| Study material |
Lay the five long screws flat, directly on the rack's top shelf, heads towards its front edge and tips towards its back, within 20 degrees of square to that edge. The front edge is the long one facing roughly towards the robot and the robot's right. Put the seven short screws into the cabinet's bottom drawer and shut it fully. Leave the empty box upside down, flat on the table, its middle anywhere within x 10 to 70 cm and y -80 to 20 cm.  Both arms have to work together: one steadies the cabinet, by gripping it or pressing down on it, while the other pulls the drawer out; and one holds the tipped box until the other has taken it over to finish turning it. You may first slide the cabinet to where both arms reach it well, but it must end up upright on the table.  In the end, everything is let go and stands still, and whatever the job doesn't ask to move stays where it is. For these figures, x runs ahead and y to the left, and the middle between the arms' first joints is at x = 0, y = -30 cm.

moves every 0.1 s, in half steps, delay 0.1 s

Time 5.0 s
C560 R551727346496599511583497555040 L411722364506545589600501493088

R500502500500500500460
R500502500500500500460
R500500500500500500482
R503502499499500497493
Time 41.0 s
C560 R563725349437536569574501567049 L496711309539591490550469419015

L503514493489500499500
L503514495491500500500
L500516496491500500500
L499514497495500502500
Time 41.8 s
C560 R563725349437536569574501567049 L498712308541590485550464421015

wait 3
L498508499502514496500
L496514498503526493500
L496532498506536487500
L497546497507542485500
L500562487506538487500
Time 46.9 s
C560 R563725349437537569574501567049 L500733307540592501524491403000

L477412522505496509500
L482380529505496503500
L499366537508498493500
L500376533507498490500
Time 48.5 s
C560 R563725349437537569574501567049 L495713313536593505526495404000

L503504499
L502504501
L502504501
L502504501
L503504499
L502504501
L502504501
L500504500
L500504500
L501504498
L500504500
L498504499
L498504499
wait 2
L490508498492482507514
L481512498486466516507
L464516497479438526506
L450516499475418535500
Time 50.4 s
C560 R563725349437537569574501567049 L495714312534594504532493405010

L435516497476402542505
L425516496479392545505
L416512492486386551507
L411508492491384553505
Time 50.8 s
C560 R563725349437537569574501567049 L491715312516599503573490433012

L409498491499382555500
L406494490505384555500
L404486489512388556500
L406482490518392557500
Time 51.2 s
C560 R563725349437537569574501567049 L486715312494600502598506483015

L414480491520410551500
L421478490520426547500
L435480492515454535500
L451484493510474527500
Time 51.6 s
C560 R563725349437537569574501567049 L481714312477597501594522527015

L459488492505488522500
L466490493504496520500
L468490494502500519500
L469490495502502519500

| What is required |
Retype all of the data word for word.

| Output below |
Lay the five long screws flat, directly on the rack's top shelf, heads towards its front edge and tips towards its back, within 20 degrees of square to that edge. The front edge is the long one facing roughly towards the robot and the robot's right. Put the seven short screws into the cabinet's bottom drawer and shut it fully. Leave the empty box upside down, flat on the table, its middle anywhere within x 10 to 70 cm and y -80 to 20 cm.  Both arms have to work together: one steadies the cabinet, by gripping it or pressing down on it, while the other pulls the drawer out; and one holds the tipped box until the other has taken it over to finish turning it. You may first slide the cabinet to where both arms reach it well, but it must end up upright on the table.  In the end, everything is let go and stands still, and whatever the job doesn't ask to move stays where it is. For these figures, x runs ahead and y to the left, and the middle between the arms' first joints is at x = 0, y = -30 cm.

moves every 0.1 s, in half steps, delay 0.1 s

Time 5.0 s
C560 R551727346496599511583497555040 L411722364506545589600501493088

R500502500500500500460
R500502500500500500460
R500500500500500500482
R503502499499500497493
Time 41.0 s
C560 R563725349437536569574501567049 L496711309539591490550469419015

L503514493489500499500
L503514495491500500500
L500516496491500500500
L499514497495500502500
Time 41.8 s
C560 R563725349437536569574501567049 L498712308541590485550464421015

wait 3
L498508499502514496500
L496514498503526493500
L496532498506536487500
L497546497507542485500
L500562487506538487500
Time 46.9 s
C560 R563725349437537569574501567049 L500733307540592501524491403000

L477412522505496509500
L482380529505496503500
L499366537508498493500
L500376533507498490500
Time 48.5 s
C560 R563725349437537569574501567049 L495713313536593505526495404000

L503504499
L502504501
L502504501
L502504501
L503504499
L502504501
L502504501
L500504500
L500504500
L501504498
L500504500
L498504499
L498504499
wait 2
L490508498492482507514
L481512498486466516507
L464516497479438526506
L450516499475418535500
Time 50.4 s
C560 R563725349437537569574501567049 L495714312534594504532493405010

L435516497476402542505
L425516496479392545505
L416512492486386551507
L411508492491384553505
Time 50.8 s
C560 R563725349437537569574501567049 L491715312516599503573490433012

L409498491499382555500
L406494490505384555500
L404486489512388556500
L406482490518392557500
Time 51.2 s
C560 R563725349437537569574501567049 L486715312494600502598506483015

L414480491520410551500
L421478490520426547500
L435480492515454535500
L451484493510474527500
Time 51.6 s
C560 R563725349437537569574501567049 L481714312477597501594522527015

L459488492505488522500
L466490493504496520500
L468490494502500519500
L469490495502502519500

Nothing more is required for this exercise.